Threading

Few implementations for pool of locks.

SemaphoreSlimPool

MemoryCache has an issue with reentrancy (see this). To tackle this for async, coupled with SemaphoreSlim being IDisposable, a lock pool of SemaphoreSlims can be used.

# key-specific lock with async
memoryCache = new
lockPool = new semaphoreSlimPool(1, 1)
task<T> getAsync(key, valueFactoryAsync):
    if memoryCache.tryGetValue(key, out value):
        return value
    lockForKey = lockPool.get(key)
    await lockForKey.waitAsync()
    try:
        if memoryCache.tryGetValue(key, out value):
            return value
        value = await valueFactoryAsync()
        memoryCache.set(key, value, ttl)
        return value
    finally:
        lockForKey.release()

LockPool

A lock pool of Objects for sync.

# key-specific lock with sync (instead, can also use a concurrent map)
memoryCache = new
lockPool = new lockPool()
T get(key, valueFactory):
    if memoryCache.tryGetValue(key, out value):
        return value
    lockForKey = lockPool.get(key)
    lock lockForKey:
        if memoryCache.tryGetValue(key, out value):
            return value
        value = valueFactory()
        memoryCache.set(key, value, ttl)
        return value

Cache Impls

Below are different cache impls to compare against.

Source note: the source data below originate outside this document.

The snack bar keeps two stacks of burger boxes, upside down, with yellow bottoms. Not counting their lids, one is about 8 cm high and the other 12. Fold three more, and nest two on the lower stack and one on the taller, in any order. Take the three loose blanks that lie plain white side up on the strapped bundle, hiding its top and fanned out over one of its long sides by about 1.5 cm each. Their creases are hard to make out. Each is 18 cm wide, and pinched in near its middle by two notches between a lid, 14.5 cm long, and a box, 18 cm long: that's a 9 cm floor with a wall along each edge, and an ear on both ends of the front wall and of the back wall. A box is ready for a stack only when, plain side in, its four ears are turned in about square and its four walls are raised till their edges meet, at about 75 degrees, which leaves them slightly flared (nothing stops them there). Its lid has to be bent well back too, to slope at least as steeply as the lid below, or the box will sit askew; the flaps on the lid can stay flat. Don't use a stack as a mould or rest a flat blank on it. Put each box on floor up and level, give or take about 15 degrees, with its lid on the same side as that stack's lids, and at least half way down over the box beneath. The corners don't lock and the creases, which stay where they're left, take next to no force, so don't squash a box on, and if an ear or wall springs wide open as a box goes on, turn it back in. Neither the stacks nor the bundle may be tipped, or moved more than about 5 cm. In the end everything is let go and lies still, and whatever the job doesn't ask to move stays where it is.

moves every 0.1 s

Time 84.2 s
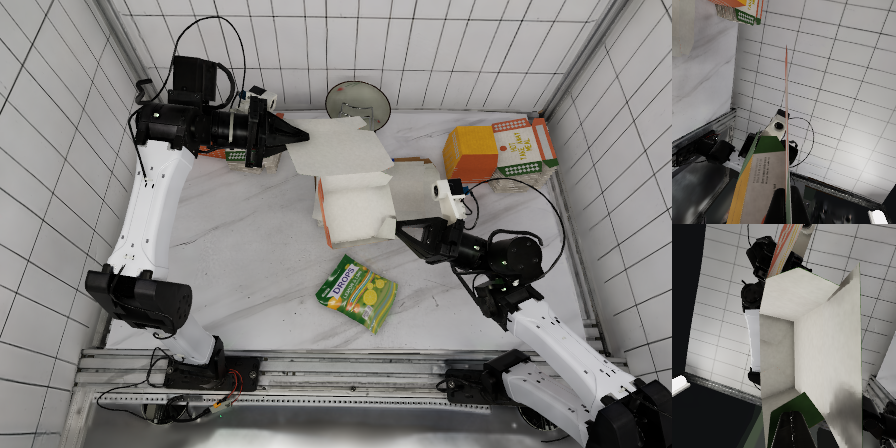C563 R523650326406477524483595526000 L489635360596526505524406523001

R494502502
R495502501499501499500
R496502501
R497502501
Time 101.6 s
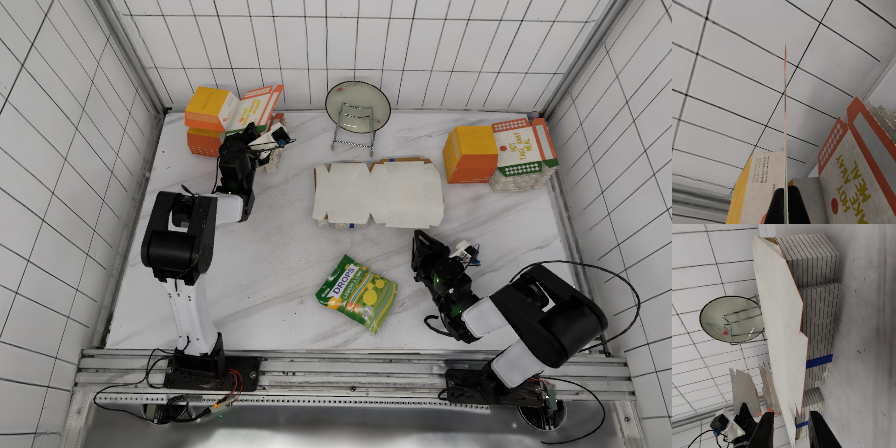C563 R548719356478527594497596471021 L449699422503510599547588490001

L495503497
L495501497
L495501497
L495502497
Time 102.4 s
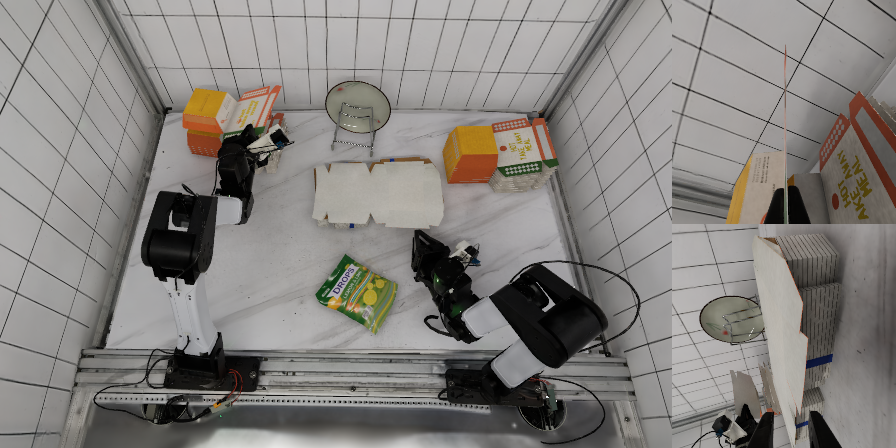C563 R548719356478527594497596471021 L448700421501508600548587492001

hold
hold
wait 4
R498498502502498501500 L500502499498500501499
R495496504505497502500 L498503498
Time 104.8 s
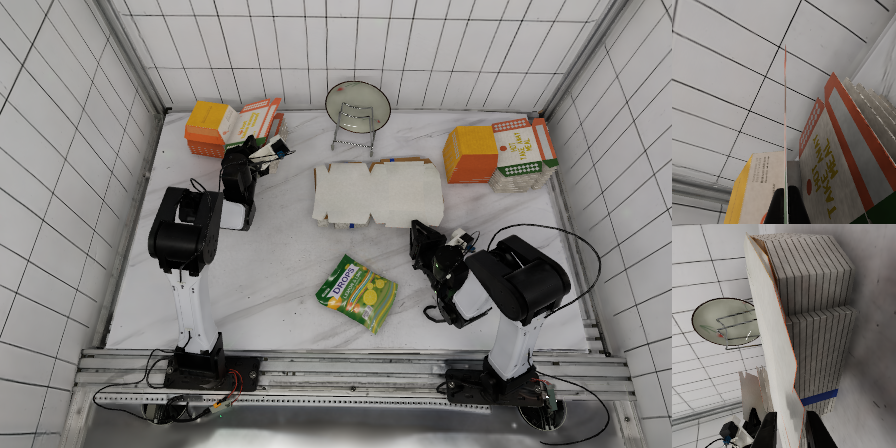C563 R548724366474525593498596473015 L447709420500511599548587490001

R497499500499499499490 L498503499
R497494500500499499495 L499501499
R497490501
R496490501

CacheWithBlockingThread, CacheWithLock (uber lock), and CacheWithNoLock are not really good impls. CacheWithBlockingThread uses the sync-over-async anti-pattern, CacheWithLock uses an uber lock thereby blocking factory operations of other keys while performing one on a key, CacheWithNoLock has no critical section and blasts the downstream dep'y with multiple calls potentially causing cache stampede.
CacheWithTextbookPattern is how the guidance is currently, but it's reentrant.
CacheWithLazyCache uses LazyCache which solves the rentrancy issue using Lazy<T>, AsyncLazy<T>, and lock pool.
CacheWithFusionCache uses FusionCache. It has many different concurrency implementations.
CacheWithTask uses a technique to cache the task itself instead of the value, and the task is then awaited to get the value. The technique is quite clever, but tricky to follow.
CacheWithLockPool uses a lock pool where a key maps to the same lock using hashing, and multiple keys also map to a lock. It loses some parallelism when the valueFactory[Async] calls for a key error out as they get synchronized. poolSize is 1024 (processorCount of 16 * factor of 64), which is bit high to not cause a bottleneck.
CacheWithTaskAndLockPool reaps the best of both impls; cache the task itself instead of the value, and also use a lock pool to create the task in a critical section. The task is awaited outside of the lock (monitor) to get the value.

Perf

Verify_Perf for 200 batches where each batch consists of Environment.ProcessorCount tasks (total 16,000 tasks), 1,000 keys (cache items), 25ms cache ttl, 10ms of valueFactory delay. The test result shows that when the cache is write-heavy, CacheWithLockPool is slower than CacheWithLazyCache, CacheWithTask, and CacheWithTaskAndLockPool.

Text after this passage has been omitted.